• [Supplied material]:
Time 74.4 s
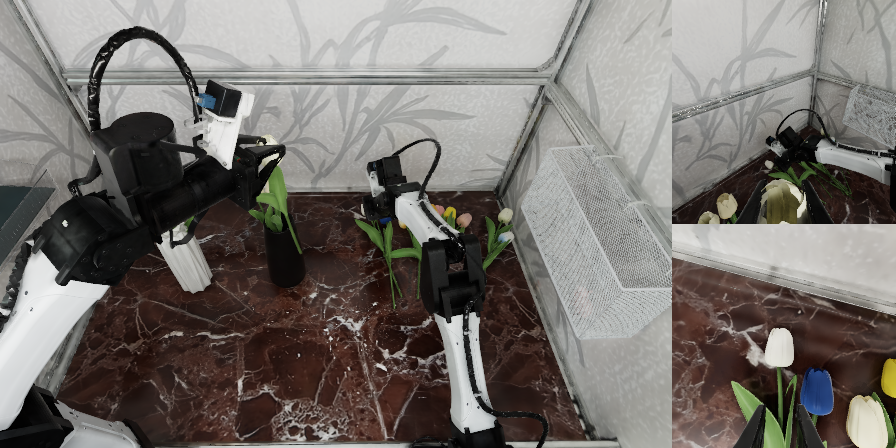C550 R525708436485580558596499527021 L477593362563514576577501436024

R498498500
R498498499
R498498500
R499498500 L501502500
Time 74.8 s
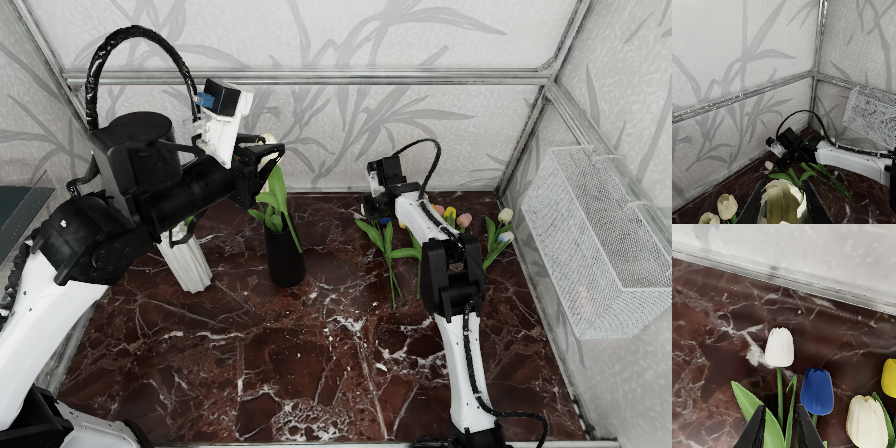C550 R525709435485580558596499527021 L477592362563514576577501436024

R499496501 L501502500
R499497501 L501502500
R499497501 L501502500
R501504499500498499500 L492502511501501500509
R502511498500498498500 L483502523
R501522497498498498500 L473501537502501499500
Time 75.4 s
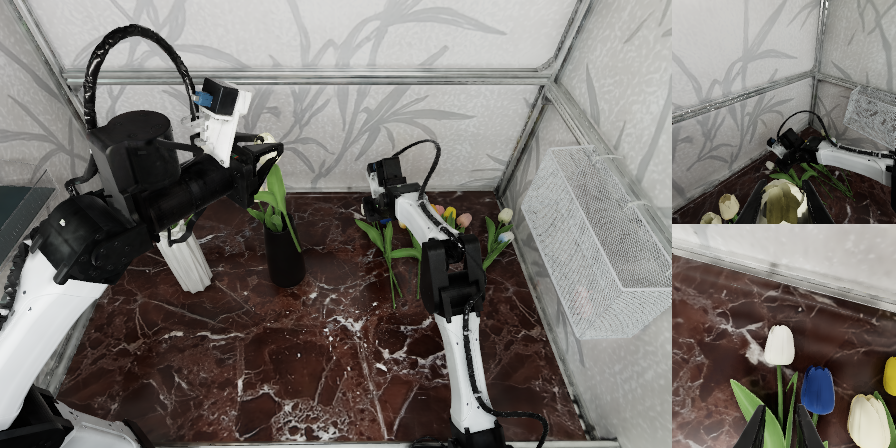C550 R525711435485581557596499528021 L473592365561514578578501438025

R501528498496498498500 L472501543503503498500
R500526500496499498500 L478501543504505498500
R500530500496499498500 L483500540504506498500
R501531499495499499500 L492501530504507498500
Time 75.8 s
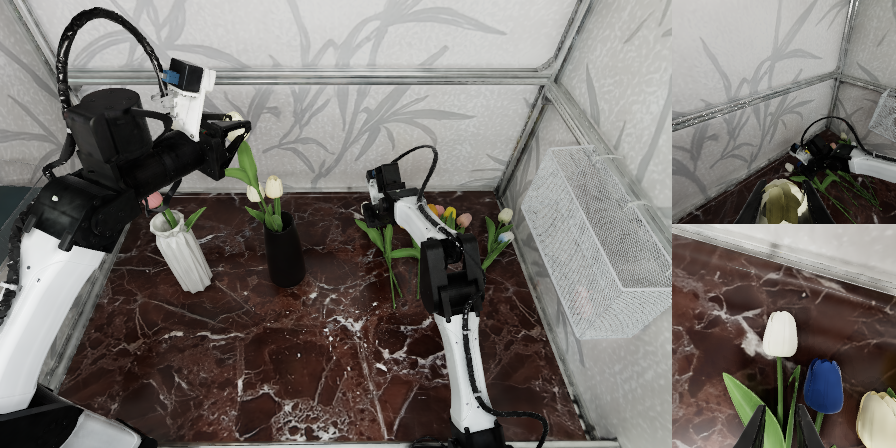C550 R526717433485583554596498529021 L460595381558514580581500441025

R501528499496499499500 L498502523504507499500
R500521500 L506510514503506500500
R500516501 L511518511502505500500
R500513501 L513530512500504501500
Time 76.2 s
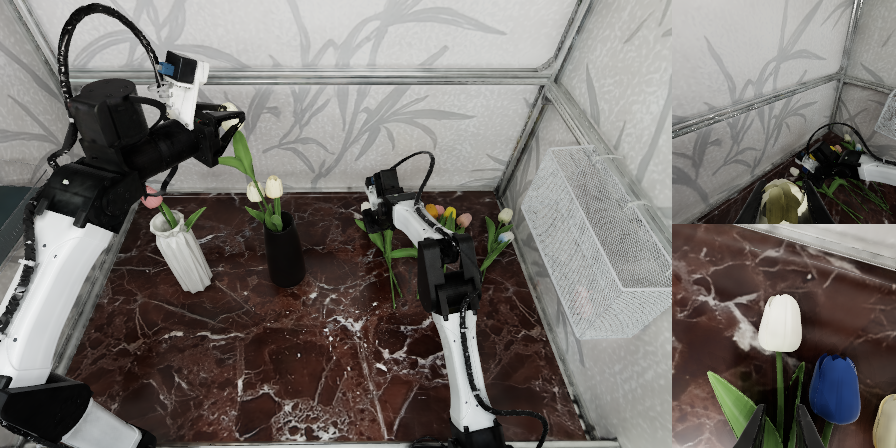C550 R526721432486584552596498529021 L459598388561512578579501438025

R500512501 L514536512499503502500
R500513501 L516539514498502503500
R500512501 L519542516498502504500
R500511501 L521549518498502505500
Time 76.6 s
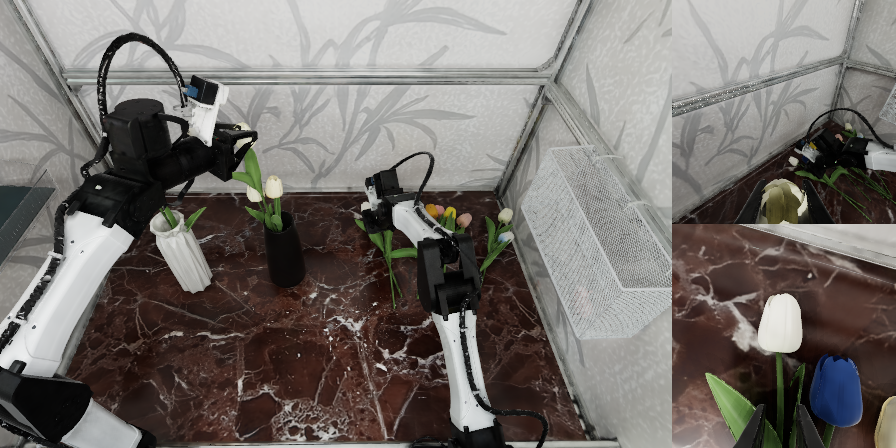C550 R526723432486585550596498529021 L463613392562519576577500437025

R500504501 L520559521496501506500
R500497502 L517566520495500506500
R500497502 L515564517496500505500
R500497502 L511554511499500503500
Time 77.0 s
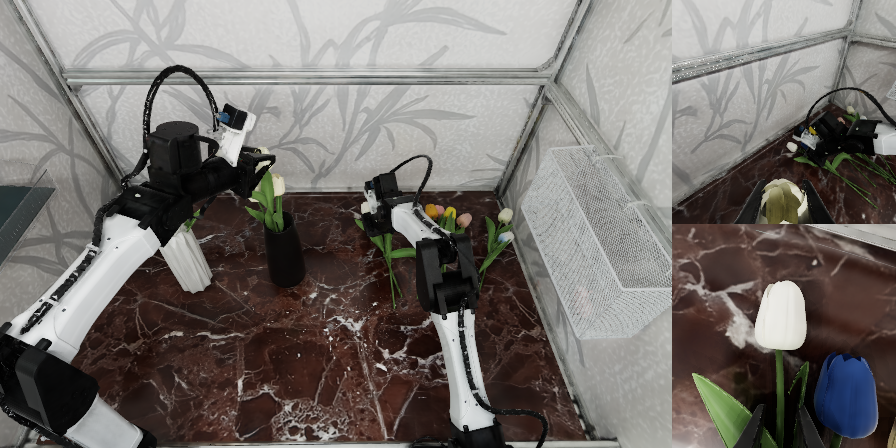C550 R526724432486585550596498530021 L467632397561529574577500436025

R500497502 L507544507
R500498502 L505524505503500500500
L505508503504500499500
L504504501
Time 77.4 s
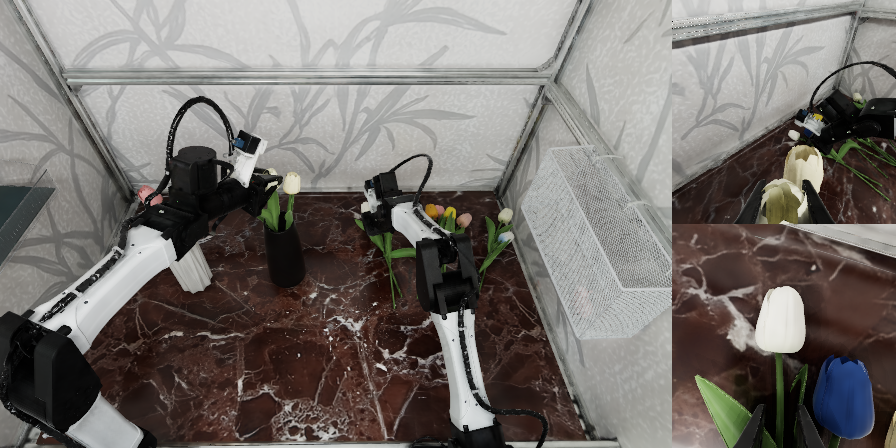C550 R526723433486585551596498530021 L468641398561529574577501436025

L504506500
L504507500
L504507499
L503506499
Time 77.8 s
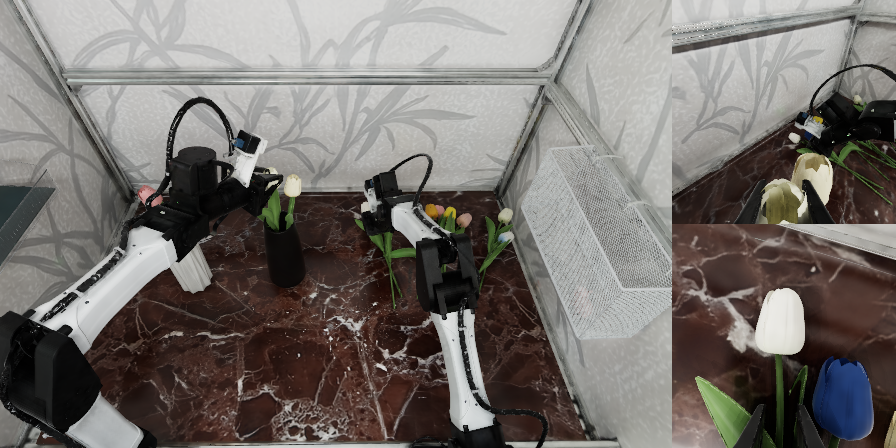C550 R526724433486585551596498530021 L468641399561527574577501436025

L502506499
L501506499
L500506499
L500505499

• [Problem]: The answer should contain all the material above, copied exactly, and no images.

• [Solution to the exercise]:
Time 74.4 s
C550 R525708436485580558596499527021 L477593362563514576577501436024

R498498500
R498498499
R498498500
R499498500 L501502500
Time 74.8 s
C550 R525709435485580558596499527021 L477592362563514576577501436024

R499496501 L501502500
R499497501 L501502500
R499497501 L501502500
R501504499500498499500 L492502511501501500509
R502511498500498498500 L483502523
R501522497498498498500 L473501537502501499500
Time 75.4 s
C550 R525711435485581557596499528021 L473592365561514578578501438025

R501528498496498498500 L472501543503503498500
R500526500496499498500 L478501543504505498500
R500530500496499498500 L483500540504506498500
R501531499495499499500 L492501530504507498500
Time 75.8 s
C550 R526717433485583554596498529021 L460595381558514580581500441025

R501528499496499499500 L498502523504507499500
R500521500 L506510514503506500500
R500516501 L511518511502505500500
R500513501 L513530512500504501500
Time 76.2 s
C550 R526721432486584552596498529021 L459598388561512578579501438025

R500512501 L514536512499503502500
R500513501 L516539514498502503500
R500512501 L519542516498502504500
R500511501 L521549518498502505500
Time 76.6 s
C550 R526723432486585550596498529021 L463613392562519576577500437025

R500504501 L520559521496501506500
R500497502 L517566520495500506500
R500497502 L515564517496500505500
R500497502 L511554511499500503500
Time 77.0 s
C550 R526724432486585550596498530021 L467632397561529574577500436025

R500497502 L507544507
R500498502 L505524505503500500500
L505508503504500499500
L504504501
Time 77.4 s
C550 R526723433486585551596498530021 L468641398561529574577501436025

L504506500
L504507500
L504507499
L503506499
Time 77.8 s
C550 R526724433486585551596498530021 L468641399561527574577501436025

L502506499
L501506499
L500506499
L500505499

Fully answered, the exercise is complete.